“It’s an important case, and so we’ll work as quickly as we can, consistent with deciding the case in a principled and consistent way,” Jamal Greene, a Columbia Law School professor and co-chair of the body, told POLITICO. “We’ll all work hard to decide it as quickly as we can do responsibly.”
The public comments will be posted online when the board publishes its ruling in the Trump case.
The case represents a watershed moment on the limits that social media companies can impose on elected officials for online posts targeting potentially tens of millions of would-be voters. Trump also remains suspended by numerous other platforms, including Twitter.
Facebook has come under scrutiny from Republicans over accusations that it and other tech giants censor conservatives’ speech, while Democrats blame the company for not acting swiftly enough to clamp down on Trump’s partisan comments before and during the Jan. 6 riots.

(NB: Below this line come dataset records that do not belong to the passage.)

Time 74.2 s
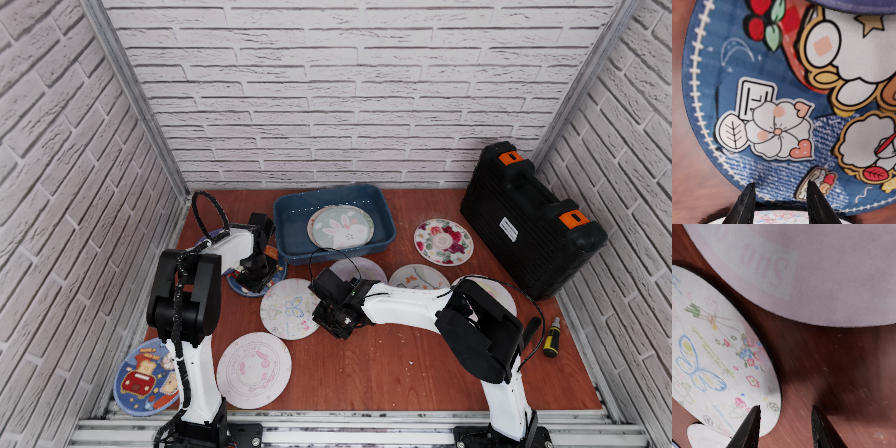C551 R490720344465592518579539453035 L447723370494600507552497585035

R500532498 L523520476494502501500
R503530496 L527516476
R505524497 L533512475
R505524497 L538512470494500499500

The Oversight Board’s decision in the Trump case will be binding on Facebook. In its first series of rulings, announced Thursday, the group ruled against the company’s decisions to remove online posts in four out of five cases involving issues such as religious bias and threats of violence.
Helle Thorning-Schmidt, a former Danish prime minister and another co-chair of the group, told POLITICO not to interpret those as a precedent for how the body may eventually rule in Trump’s case. “You can’t read anything into that,” she said.